FRANKFURT-Shares in Germany's Lanxess AG jumped Monday on news the chemicals company would buy U.S.-based Chemtura Corp. for ?2.4 billion ($2.7 billion), in a deal that should help it expand beyond its synthetic rubber business.
At 1300 GMT, shares in the midcap company were up 7.7% at ?52.44, topping the MDAX index.
Lanxess said the acquisition-its largest ever-would expand its activities in additives for lubricants and flame retardants and strengthen business in North America. The value of the deal corresponds to roughly $33.50 per share of Chemtura. That represents an 18.9% premium to the stock's closing price of $28.18 on Sept. 23, Chemtura said.
The acquisition adds to a crowd of outbound deals by German companies this year.

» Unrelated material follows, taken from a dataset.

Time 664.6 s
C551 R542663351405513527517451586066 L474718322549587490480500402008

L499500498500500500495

This month, Lanxess's former parent company, Bayer AG, announced a $57 billion agreement to buy Monsanto Co. in the U.S., putting 2016 on track to be the biggest year for German outbound M&A since 2007, according to data from Dealogic.
Lanxess hasn't made a secret of being on the hunt for acquisitions. The Chemtura buy is part of its strategy to move further away from its synthetic rubber business, which has been pinched by overcapacity and has a high exposure to the car and tire industry. In September last year, the company sold a 50% stake in the business to Saudi Aramco for ?1.2 billion.

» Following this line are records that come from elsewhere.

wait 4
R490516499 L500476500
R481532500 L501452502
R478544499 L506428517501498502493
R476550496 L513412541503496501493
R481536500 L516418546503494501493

"With this acquisition, we are forming a major global player in the field of additives and are significantly strengthening our already profitable portfolio," Lanxess Chief Executive Matthias Zachert said.

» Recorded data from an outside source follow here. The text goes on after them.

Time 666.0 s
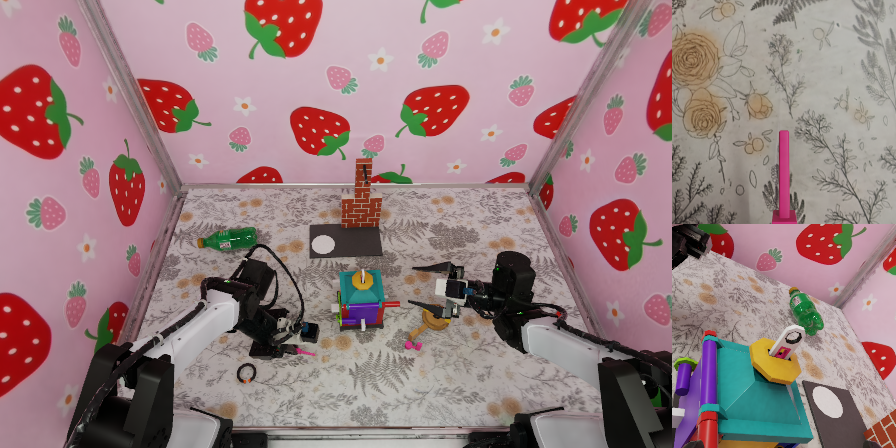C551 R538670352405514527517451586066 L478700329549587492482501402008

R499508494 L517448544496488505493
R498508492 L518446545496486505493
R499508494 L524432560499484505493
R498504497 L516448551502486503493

Lanxess now counts among its core activities high performance plastics, ingredients for drugs, pigments for construction materials, and water treatment technologies.
The German company plans to fund the deal with existing liquidity and issuing new debt. Lanxess said it secured bridge financing, which will quickly be refinanced via senior bonds and a hybrid bond. The deal, which is subject to approval from Chemtura shareholders and antitrust authorities, is expected to close around mid-2017.
To preserve liquidity, Lanxess said it would scrap a share buyback announced earlier this year.
The acquisition of Chemtura would be Lanxess's second acquisition of a U.S.-based company. Earlier this year, it bought the cleaning and disinfectant specialist business of Chemours for roughly ?210 million. Previous acquisitions included the 2010 takeover of DSM Elastomers for about ?310 million and Brazil's rubber maker Petroflex in 2008 for ?280 million.
"Given the business fit of the two companies and the reasonable price tag, we regard Lanxess's move as a positive one," said Oliver Schwarz of Warburg Research. He said the company's aim of achieving 100 million euros in recurring synergies was "ambitious, but achievable."
Mr. Zachert said he didn't expect any major antitrust hurdles to closing the deal. On a conference call, he said he couldn't rule out rival bidders for Chemtura, but didn't expect another company could offer the same complementarity and synergy potential.